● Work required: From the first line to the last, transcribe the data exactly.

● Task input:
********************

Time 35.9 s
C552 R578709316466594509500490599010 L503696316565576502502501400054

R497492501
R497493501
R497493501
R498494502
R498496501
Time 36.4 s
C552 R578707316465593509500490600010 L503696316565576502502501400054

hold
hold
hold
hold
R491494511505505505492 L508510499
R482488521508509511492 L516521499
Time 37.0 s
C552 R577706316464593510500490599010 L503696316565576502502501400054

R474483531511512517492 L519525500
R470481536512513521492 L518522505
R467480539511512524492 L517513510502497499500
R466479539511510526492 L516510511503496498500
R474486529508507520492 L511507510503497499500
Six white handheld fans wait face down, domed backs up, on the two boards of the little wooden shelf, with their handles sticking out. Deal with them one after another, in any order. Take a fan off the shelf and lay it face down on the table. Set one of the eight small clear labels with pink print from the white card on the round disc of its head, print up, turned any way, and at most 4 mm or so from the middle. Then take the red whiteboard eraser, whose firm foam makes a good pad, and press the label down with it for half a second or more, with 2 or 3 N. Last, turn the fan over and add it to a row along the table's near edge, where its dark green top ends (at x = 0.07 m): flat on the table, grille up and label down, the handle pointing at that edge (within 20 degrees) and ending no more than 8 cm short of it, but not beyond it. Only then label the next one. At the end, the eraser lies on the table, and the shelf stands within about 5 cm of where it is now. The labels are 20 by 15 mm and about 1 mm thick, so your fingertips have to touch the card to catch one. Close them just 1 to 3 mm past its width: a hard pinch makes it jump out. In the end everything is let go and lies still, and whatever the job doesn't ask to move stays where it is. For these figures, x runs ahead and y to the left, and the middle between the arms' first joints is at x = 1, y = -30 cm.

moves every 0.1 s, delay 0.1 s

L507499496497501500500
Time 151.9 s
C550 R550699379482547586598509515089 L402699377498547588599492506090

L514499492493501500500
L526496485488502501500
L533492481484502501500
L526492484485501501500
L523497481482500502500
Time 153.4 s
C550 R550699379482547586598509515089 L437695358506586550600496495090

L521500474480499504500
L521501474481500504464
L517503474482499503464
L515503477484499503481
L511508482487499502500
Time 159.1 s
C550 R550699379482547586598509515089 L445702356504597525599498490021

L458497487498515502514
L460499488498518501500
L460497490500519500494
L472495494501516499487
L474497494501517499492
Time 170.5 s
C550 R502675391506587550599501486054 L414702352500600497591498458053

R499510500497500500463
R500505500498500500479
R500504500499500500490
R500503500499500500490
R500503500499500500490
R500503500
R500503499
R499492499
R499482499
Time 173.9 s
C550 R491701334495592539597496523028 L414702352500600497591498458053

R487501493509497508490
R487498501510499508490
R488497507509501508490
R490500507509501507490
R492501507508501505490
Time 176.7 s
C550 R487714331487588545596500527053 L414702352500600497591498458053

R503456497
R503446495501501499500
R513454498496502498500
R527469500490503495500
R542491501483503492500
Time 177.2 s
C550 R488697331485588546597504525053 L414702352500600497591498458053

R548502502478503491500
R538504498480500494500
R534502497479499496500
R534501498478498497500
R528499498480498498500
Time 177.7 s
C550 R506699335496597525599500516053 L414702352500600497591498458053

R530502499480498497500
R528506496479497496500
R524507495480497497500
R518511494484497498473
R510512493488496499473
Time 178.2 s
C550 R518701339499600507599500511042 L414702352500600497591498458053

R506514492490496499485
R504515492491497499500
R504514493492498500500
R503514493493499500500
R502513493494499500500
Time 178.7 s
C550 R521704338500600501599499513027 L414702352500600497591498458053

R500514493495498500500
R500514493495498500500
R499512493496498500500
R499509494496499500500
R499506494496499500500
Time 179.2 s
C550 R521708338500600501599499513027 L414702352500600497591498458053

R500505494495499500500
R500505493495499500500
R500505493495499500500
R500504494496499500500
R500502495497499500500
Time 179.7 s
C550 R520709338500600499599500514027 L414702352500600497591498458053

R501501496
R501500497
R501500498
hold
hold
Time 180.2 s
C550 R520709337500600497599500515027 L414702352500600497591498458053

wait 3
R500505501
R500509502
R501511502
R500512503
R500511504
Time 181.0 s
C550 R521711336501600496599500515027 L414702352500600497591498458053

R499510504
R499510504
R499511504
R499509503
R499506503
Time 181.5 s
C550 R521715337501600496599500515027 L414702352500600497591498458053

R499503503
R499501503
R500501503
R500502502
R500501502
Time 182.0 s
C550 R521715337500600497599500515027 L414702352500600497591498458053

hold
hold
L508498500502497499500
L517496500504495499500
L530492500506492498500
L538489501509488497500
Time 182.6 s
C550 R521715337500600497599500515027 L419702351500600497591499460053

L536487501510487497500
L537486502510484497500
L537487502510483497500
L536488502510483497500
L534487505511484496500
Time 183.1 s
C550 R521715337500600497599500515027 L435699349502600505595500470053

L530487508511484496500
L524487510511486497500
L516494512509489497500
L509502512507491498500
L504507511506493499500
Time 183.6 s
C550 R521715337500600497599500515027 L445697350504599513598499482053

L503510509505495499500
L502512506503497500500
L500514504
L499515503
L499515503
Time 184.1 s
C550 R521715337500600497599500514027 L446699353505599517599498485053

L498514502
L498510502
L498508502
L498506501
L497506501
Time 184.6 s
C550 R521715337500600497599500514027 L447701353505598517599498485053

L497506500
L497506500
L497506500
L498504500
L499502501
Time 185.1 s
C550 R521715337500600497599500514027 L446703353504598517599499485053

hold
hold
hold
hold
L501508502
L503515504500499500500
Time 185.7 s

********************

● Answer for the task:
Time 35.9 s
C552 R578709316466594509500490599010 L503696316565576502502501400054

R497492501
R497493501
R497493501
R498494502
R498496501
Time 36.4 s
C552 R578707316465593509500490600010 L503696316565576502502501400054

hold
hold
hold
hold
R491494511505505505492 L508510499
R482488521508509511492 L516521499
Time 37.0 s
C552 R577706316464593510500490599010 L503696316565576502502501400054

R474483531511512517492 L519525500
R470481536512513521492 L518522505
R467480539511512524492 L517513510502497499500
R466479539511510526492 L516510511503496498500
R474486529508507520492 L511507510503497499500
Six white handheld fans wait face down, domed backs up, on the two boards of the little wooden shelf, with their handles sticking out. Deal with them one after another, in any order. Take a fan off the shelf and lay it face down on the table. Set one of the eight small clear labels with pink print from the white card on the round disc of its head, print up, turned any way, and at most 4 mm or so from the middle. Then take the red whiteboard eraser, whose firm foam makes a good pad, and press the label down with it for half a second or more, with 2 or 3 N. Last, turn the fan over and add it to a row along the table's near edge, where its dark green top ends (at x = 0.07 m): flat on the table, grille up and label down, the handle pointing at that edge (within 20 degrees) and ending no more than 8 cm short of it, but not beyond it. Only then label the next one. At the end, the eraser lies on the table, and the shelf stands within about 5 cm of where it is now. The labels are 20 by 15 mm and about 1 mm thick, so your fingertips have to touch the card to catch one. Close them just 1 to 3 mm past its width: a hard pinch makes it jump out. In the end everything is let go and lies still, and whatever the job doesn't ask to move stays where it is. For these figures, x runs ahead and y to the left, and the middle between the arms' first joints is at x = 1, y = -30 cm.

moves every 0.1 s, delay 0.1 s

L507499496497501500500
Time 151.9 s
C550 R550699379482547586598509515089 L402699377498547588599492506090

L514499492493501500500
L526496485488502501500
L533492481484502501500
L526492484485501501500
L523497481482500502500
Time 153.4 s
C550 R550699379482547586598509515089 L437695358506586550600496495090

L521500474480499504500
L521501474481500504464
L517503474482499503464
L515503477484499503481
L511508482487499502500
Time 159.1 s
C550 R550699379482547586598509515089 L445702356504597525599498490021

L458497487498515502514
L460499488498518501500
L460497490500519500494
L472495494501516499487
L474497494501517499492
Time 170.5 s
C550 R502675391506587550599501486054 L414702352500600497591498458053

R499510500497500500463
R500505500498500500479
R500504500499500500490
R500503500499500500490
R500503500499500500490
R500503500
R500503499
R499492499
R499482499
Time 173.9 s
C550 R491701334495592539597496523028 L414702352500600497591498458053

R487501493509497508490
R487498501510499508490
R488497507509501508490
R490500507509501507490
R492501507508501505490
Time 176.7 s
C550 R487714331487588545596500527053 L414702352500600497591498458053

R503456497
R503446495501501499500
R513454498496502498500
R527469500490503495500
R542491501483503492500
Time 177.2 s
C550 R488697331485588546597504525053 L414702352500600497591498458053

R548502502478503491500
R538504498480500494500
R534502497479499496500
R534501498478498497500
R528499498480498498500
Time 177.7 s
C550 R506699335496597525599500516053 L414702352500600497591498458053

R530502499480498497500
R528506496479497496500
R524507495480497497500
R518511494484497498473
R510512493488496499473
Time 178.2 s
C550 R518701339499600507599500511042 L414702352500600497591498458053

R506514492490496499485
R504515492491497499500
R504514493492498500500
R503514493493499500500
R502513493494499500500
Time 178.7 s
C550 R521704338500600501599499513027 L414702352500600497591498458053

R500514493495498500500
R500514493495498500500
R499512493496498500500
R499509494496499500500
R499506494496499500500
Time 179.2 s
C550 R521708338500600501599499513027 L414702352500600497591498458053

R500505494495499500500
R500505493495499500500
R500505493495499500500
R500504494496499500500
R500502495497499500500
Time 179.7 s
C550 R520709338500600499599500514027 L414702352500600497591498458053

R501501496
R501500497
R501500498
hold
hold
Time 180.2 s
C550 R520709337500600497599500515027 L414702352500600497591498458053

wait 3
R500505501
R500509502
R501511502
R500512503
R500511504
Time 181.0 s
C550 R521711336501600496599500515027 L414702352500600497591498458053

R499510504
R499510504
R499511504
R499509503
R499506503
Time 181.5 s
C550 R521715337501600496599500515027 L414702352500600497591498458053

R499503503
R499501503
R500501503
R500502502
R500501502
Time 182.0 s
C550 R521715337500600497599500515027 L414702352500600497591498458053

hold
hold
L508498500502497499500
L517496500504495499500
L530492500506492498500
L538489501509488497500
Time 182.6 s
C550 R521715337500600497599500515027 L419702351500600497591499460053

L536487501510487497500
L537486502510484497500
L537487502510483497500
L536488502510483497500
L534487505511484496500
Time 183.1 s
C550 R521715337500600497599500515027 L435699349502600505595500470053

L530487508511484496500
L524487510511486497500
L516494512509489497500
L509502512507491498500
L504507511506493499500
Time 183.6 s
C550 R521715337500600497599500515027 L445697350504599513598499482053

L503510509505495499500
L502512506503497500500
L500514504
L499515503
L499515503
Time 184.1 s
C550 R521715337500600497599500514027 L446699353505599517599498485053

L498514502
L498510502
L498508502
L498506501
L497506501
Time 184.6 s
C550 R521715337500600497599500514027 L447701353505598517599498485053

L497506500
L497506500
L497506500
L498504500
L499502501
Time 185.1 s
C550 R521715337500600497599500514027 L446703353504598517599499485053

hold
hold
hold
hold
L501508502
L503515504500499500500
Time 185.7 s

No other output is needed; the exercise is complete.